Лёжа в своей кровати, я вспоминаю как всё было до войны, я тогда училась в начальных классах, сестры у меня тогда не было, и родители всё внимание уделяли мне. Весь мир тогда казался ясным и счастливым. Нана, как я хочу, чтобы, когда ты пошла в школу, войны не было.
Этой ночью в доме ни кто не спал кроме Наны, отец и мать о чём-то беседовали, мне удалось подслушать их разговор, отец говорил, что ему удалось найти место для нас в бомбоубежище. Я схватилась за голову, если он приготовил нам место в убежище, то значит и эту войну мы проиграли, или проигрываем.
— А как же ты? Спросила мама.
— Моё место в больнице, я надеюсь, что американцы пощадят раненых.
— Они грязные свиньи, в них нет ни чего человеческого, сказала мама.
О нет, только не это, подумала я, американцы уже собрались сюда лететь, надеюсь, наши истребители собьют их прямо на подлёте к нашей стране. Боги спасите нас, мы не заслужили такой участи. Ночью, когда все спали, я встала к кровати и подошла к окну. Было звёздное небо, я ни когда не видела такого неба, я решила его показать своей сестре Нане, она спала в своей кроватки в родительской комнате. Я осторожно подошла к её кроватке, и взяла сонную сестру на руки.

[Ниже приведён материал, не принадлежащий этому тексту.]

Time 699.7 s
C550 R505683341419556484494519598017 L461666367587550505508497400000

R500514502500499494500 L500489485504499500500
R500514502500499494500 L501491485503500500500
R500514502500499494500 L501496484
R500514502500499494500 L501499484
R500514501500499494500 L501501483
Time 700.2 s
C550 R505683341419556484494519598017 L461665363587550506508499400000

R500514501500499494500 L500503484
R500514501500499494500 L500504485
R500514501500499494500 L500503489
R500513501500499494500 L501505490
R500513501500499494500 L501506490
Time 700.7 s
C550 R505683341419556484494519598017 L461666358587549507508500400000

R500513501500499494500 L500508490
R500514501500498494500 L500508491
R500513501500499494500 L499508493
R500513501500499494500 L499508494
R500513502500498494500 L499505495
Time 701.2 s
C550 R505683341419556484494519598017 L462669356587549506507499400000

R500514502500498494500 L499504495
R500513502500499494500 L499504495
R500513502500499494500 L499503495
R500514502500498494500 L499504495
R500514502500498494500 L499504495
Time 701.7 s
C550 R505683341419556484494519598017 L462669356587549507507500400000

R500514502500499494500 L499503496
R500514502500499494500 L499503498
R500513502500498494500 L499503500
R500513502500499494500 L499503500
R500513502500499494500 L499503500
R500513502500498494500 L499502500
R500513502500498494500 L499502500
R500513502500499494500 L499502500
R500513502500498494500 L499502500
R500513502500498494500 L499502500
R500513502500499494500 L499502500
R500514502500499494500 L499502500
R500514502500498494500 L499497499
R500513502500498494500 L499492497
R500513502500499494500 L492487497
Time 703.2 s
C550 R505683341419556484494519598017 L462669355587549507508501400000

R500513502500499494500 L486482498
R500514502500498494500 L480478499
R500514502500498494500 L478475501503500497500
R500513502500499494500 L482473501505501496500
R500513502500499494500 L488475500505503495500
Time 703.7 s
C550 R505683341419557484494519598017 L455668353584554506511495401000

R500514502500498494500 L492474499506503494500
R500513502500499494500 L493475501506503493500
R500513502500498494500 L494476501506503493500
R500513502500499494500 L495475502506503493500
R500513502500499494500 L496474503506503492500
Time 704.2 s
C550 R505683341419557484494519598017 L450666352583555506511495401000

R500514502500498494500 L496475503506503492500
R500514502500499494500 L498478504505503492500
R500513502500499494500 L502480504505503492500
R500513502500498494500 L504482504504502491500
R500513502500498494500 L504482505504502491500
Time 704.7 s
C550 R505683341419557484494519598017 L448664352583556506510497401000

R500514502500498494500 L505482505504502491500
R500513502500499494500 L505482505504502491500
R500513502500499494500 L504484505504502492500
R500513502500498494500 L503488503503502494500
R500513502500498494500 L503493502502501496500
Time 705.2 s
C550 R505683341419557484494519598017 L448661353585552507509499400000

— Смотри, какое красивое небо, прошептала я ей.
— Агу, агу, заголосила сестра. Глядя на счастливое лицо сестры, мне не хочется думать о будущем, а иначе я могу сойти с ума, думая о нём, в любом случае, американцы устанут, и не захотят сюда лететь, а бомбоубежище ни кому в стране не понадобится. Положив сестру обратно в кроватку, я пошла в свою комнату, и вскоре уснула.